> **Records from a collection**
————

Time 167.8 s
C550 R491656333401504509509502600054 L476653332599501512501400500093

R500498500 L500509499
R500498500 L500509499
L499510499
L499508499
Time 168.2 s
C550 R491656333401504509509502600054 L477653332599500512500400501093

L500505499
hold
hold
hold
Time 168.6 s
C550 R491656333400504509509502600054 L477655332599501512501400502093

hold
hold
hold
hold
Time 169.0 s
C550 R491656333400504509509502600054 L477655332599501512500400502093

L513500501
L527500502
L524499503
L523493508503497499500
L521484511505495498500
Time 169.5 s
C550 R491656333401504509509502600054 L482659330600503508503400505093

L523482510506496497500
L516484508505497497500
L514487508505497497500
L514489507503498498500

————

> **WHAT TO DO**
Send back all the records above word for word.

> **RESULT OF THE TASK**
Time 167.8 s
C550 R491656333401504509509502600054 L476653332599501512501400500093

R500498500 L500509499
R500498500 L500509499
L499510499
L499508499
Time 168.2 s
C550 R491656333401504509509502600054 L477653332599500512500400501093

L500505499
hold
hold
hold
Time 168.6 s
C550 R491656333400504509509502600054 L477655332599501512501400502093

hold
hold
hold
hold
Time 169.0 s
C550 R491656333400504509509502600054 L477655332599501512500400502093

L513500501
L527500502
L524499503
L523493508503497499500
L521484511505495498500
Time 169.5 s
C550 R491656333401504509509502600054 L482659330600503508503400505093

L523482510506496497500
L516484508505497497500
L514487508505497497500
L514489507503498498500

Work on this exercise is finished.